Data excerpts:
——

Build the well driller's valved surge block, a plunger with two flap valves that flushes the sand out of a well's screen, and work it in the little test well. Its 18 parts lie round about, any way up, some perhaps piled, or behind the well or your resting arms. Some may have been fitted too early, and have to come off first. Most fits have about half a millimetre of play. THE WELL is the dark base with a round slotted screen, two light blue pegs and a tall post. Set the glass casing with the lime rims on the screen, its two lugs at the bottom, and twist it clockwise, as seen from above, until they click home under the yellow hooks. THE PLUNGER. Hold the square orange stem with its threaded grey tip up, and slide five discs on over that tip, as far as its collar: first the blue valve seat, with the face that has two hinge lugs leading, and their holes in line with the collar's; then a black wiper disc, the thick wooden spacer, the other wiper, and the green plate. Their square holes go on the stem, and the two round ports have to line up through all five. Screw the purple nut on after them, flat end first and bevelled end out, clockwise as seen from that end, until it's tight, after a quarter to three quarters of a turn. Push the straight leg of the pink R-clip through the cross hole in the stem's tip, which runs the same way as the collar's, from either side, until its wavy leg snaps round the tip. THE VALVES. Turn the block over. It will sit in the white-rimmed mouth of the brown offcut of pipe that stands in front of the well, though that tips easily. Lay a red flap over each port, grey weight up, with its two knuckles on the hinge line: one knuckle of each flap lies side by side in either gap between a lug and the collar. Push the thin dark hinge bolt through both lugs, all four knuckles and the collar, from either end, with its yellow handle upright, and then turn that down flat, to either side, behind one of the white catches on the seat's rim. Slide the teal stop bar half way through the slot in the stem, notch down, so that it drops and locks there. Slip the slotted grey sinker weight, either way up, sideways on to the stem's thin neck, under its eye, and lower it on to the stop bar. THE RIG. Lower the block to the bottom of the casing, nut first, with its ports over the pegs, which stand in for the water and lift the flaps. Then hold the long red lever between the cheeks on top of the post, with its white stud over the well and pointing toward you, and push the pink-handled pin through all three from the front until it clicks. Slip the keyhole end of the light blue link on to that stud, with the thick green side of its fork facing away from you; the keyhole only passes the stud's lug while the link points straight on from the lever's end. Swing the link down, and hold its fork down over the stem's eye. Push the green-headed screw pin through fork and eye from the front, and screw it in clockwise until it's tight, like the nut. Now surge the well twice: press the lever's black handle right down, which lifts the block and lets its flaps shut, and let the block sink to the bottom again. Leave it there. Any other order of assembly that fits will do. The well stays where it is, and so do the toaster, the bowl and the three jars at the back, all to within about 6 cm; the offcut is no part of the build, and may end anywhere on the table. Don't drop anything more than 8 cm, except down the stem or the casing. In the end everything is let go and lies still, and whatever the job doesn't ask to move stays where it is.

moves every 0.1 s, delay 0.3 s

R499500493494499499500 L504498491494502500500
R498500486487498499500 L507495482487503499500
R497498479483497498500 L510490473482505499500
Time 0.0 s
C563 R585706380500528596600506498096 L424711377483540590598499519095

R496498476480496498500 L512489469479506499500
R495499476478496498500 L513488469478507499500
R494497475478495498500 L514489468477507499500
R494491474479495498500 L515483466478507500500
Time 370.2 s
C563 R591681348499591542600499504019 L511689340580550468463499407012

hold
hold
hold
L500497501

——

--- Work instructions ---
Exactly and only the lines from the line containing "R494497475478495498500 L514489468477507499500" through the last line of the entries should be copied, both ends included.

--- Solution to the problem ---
R494497475478495498500 L514489468477507499500
R494491474479495498500 L515483466478507500500
Time 370.2 s
C563 R591681348499591542600499504019 L511689340580550468463499407012

hold
hold
hold
L500497501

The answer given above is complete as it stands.